Royal Mail's reported a 20% rise in revenues in the third quarter, with record parcel volumes in both the UK and internationally and an improvement in letter volumes.
The group now expects full year underlying operating profits to be "well in excess of £500m", compared to £325m reported last year.
The share rose 5.2% in early trading.
Royal Mail's third quarter results show a bumper Christmas.
Parcel volumes have boomed as consumers turned online for Black Friday and Christmas shopping. Royal Mail's premium 'Tracked' products saw sales rise 73%. Letters also staged something of a recovery - although remain down on last year. Price rises in both segments meant revenue performed even better.
But a bumper Christmas is no surprise in world where most shops are restricted to online sales and physically giving a gift to a friend or family member is essentially illegal in many cases. What is more notable in these numbers is the big upgrade in full year operating profit guidance.
The decline in high margin letter volumes earlier this year and extra costs associated with servicing the unexpected parcel demand made increased revenues as much a burden as a blessing earlier in the year. At the half year the group reported an underlying operating profit of just £37m. Christmas has been transformative.

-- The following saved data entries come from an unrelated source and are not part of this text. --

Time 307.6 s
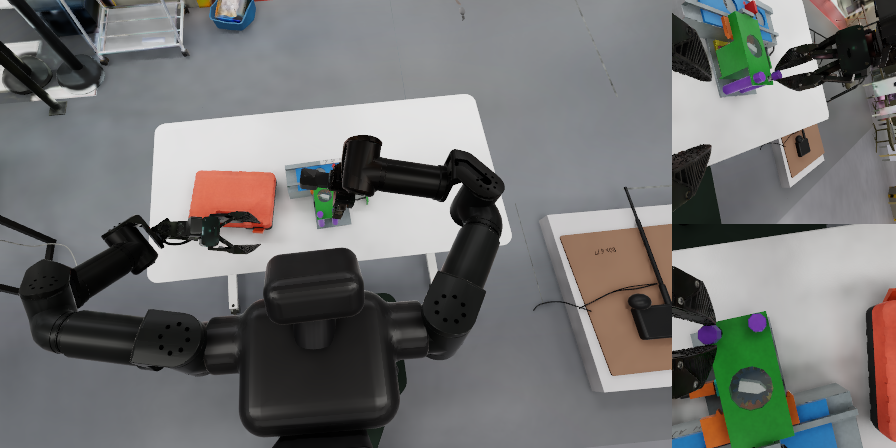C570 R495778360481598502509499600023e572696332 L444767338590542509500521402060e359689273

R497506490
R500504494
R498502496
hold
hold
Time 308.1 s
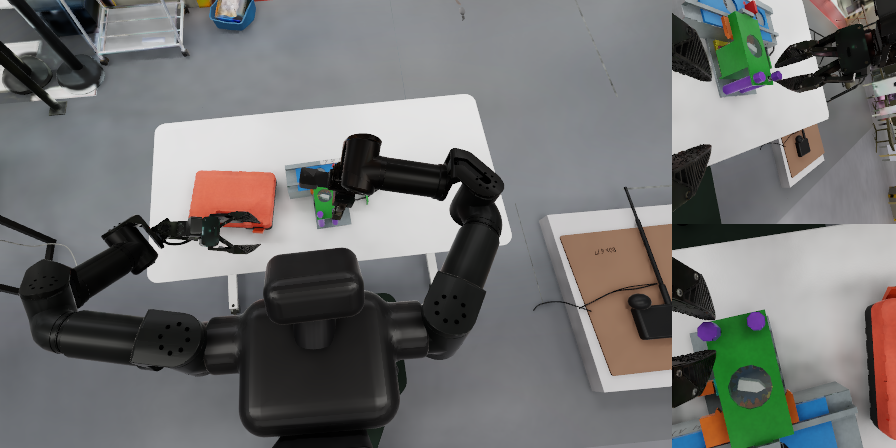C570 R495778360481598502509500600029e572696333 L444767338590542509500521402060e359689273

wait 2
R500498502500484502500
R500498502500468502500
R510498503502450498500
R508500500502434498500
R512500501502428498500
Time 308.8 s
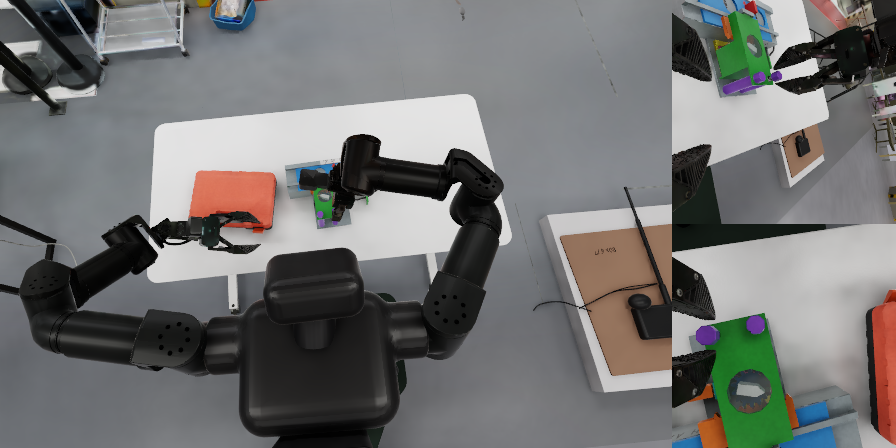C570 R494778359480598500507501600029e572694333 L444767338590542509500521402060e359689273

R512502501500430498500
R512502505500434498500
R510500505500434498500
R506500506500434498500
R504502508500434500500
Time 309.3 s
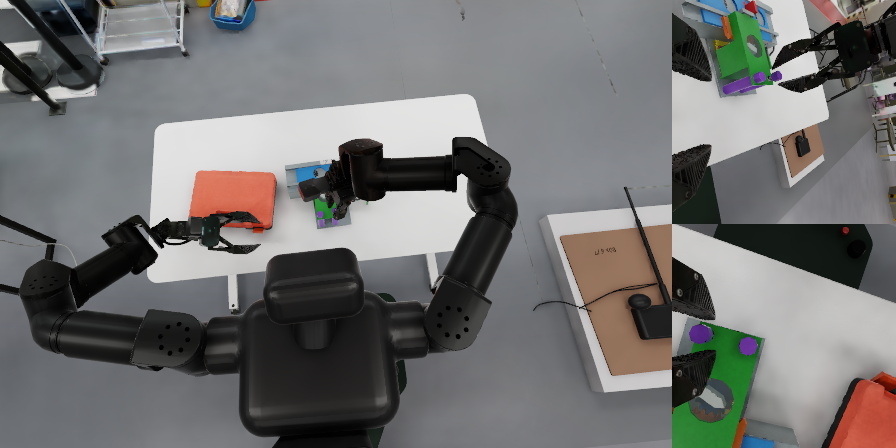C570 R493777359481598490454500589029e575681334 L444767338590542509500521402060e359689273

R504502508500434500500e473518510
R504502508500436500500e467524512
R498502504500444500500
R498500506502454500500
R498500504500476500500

Now the additional infrastructure is in place putting millions of extra parcels through the fixed cost base has dramatically improved parcel margins. A strong January and ongoing lockdowns suggest that trend will continue into the final quarter.
We can't help but wonder what happens to margins when the lockdown driven parcel surge dries up though. E-commerce may be the future of retail, but we are probably at a short-term high for parcel deliveries. For that reason it's good to see the group resolving some longer run problems.

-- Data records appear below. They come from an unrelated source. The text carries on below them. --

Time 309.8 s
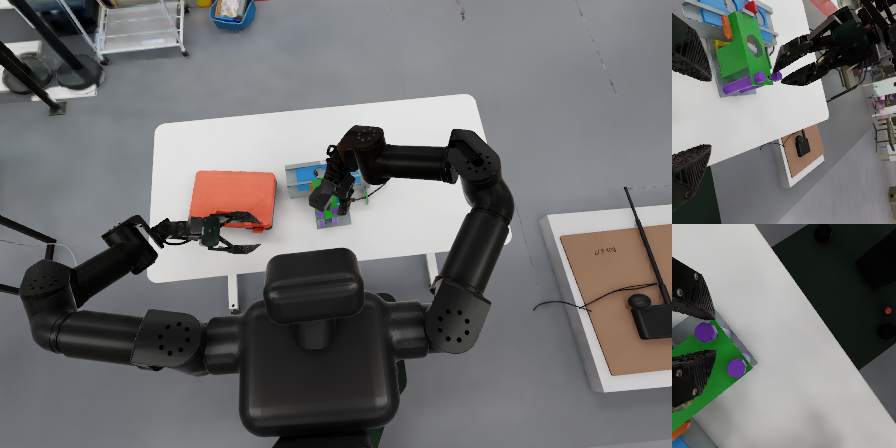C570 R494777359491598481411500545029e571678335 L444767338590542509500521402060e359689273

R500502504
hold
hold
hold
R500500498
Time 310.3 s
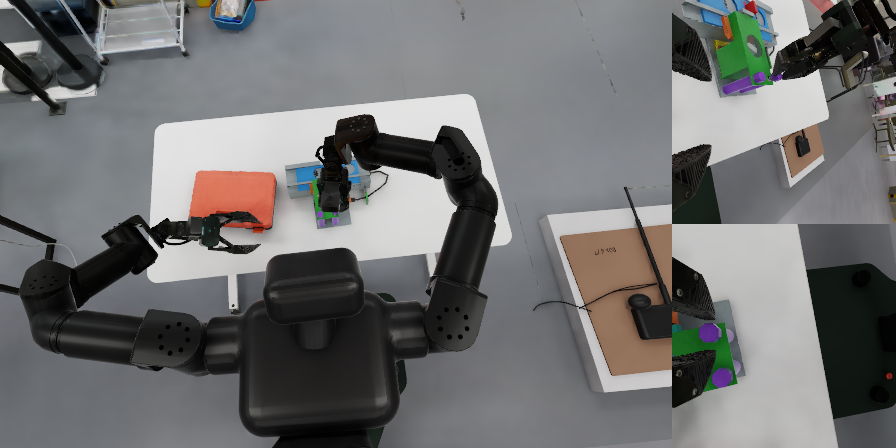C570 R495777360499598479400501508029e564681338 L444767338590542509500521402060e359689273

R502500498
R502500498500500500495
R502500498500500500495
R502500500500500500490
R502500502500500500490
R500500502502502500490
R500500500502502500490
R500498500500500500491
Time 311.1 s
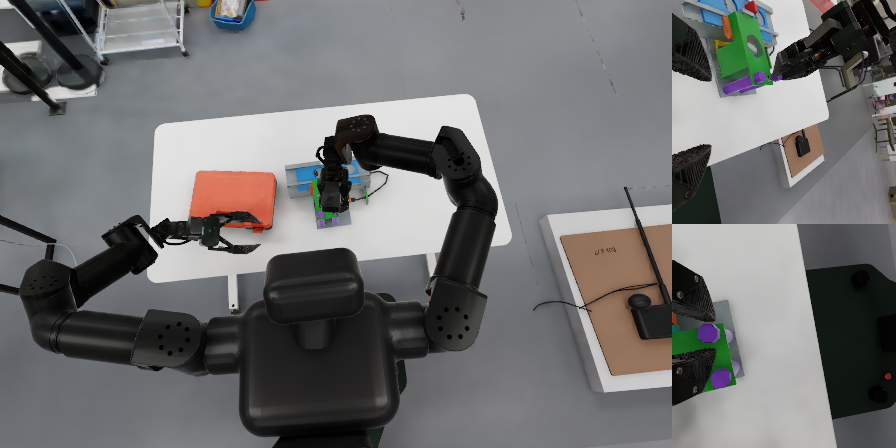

Investment in parcels infrastructure is rising - with investment of a new, fully automated parcels hub in the Midlands capable of sorting over a million parcels a day. Agreements with its unions also help soothe long running industrial tensions.
At the PLC level Royal Mail also benefits from the strength of its international business. It's the fastest growing part of the business and has managed to remain robustly profitable throughout the crisis. It's a blueprint the group would love to emulate in the UK.

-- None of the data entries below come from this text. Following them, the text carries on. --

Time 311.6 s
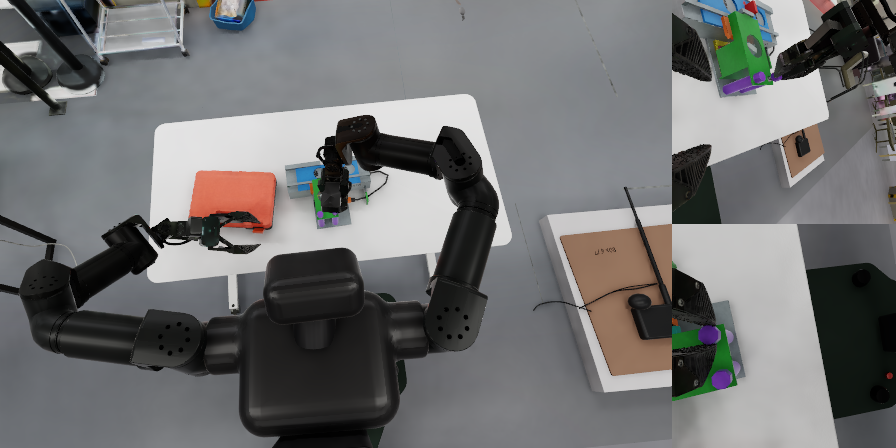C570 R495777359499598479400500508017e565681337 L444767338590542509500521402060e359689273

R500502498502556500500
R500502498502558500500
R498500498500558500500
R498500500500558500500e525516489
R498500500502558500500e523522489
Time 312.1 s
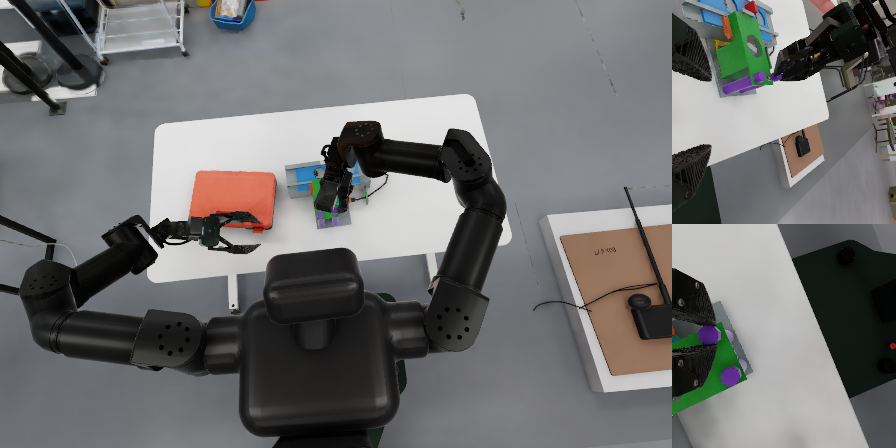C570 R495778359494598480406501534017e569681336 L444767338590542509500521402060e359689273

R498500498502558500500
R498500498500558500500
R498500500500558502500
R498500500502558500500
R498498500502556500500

The combination of short-term uncertainty and long-term investment demands led the group to scrap its dividend this year. Management hope to get shareholder returns rolling again next year, but even with recent good news we'd expect it to be lower than what was paid in 2019. Royal Mail's balance sheet may be in relatively good shape at the moment, but with several years of heavy investment to come it won't stay that way, and keeping a bit more cash in house makes sense.
It's hard to overstate the challenges Royal Mail faces. Shrinking the cost base, investing in technology and adding to international acquisitions are, in our opinion, the right answers. A strong Christmas 2020 is a good start - but still only the start.
Royal Mail key facts
- 12m forward Price/Earnings ratio: 13.5
- Average 12m forward Price/Earnings ratio since listing (2013): 12.7
- Prospective yield: 2.5%
All ratios are sourced from Refinitiv. Please remember yields are variable and not a reliable indicator of future income. Keep in mind key figures shouldn't be looked at on their own - it's important to understand the big picture.
Third Quarter Trading Update
Royal Mail (the UK business) saw revenues rise 16.5% in the quarter, reaching £6.4m in the first nine months of the year. That reflects a 43.3% increase in parcel revenues (reaching £3.8bn over the nine months) and 8.5% decline in letter revenues (to £2.6bn over the nine months). Growth in both areas has improved on the first half, with revenues growing faster than volumes on positive pricing and product mix.
GLS (Royal Mail PLC's international business) saw revenues rise 29.4%, on a 27% increase in volumes. The group has seen an improvement in the previously underperforming French, Spanish and American and increased volumes has driven margin improvement.
Full Year revenue growth is expected to be "significantly" ahead of the £380m-£580m suggested in November. Given the impact of increased demand on service quality the group is retaining around 10,000 flexible workers taken on over the peak period and keeping four temporary Parcel Sort Centres open.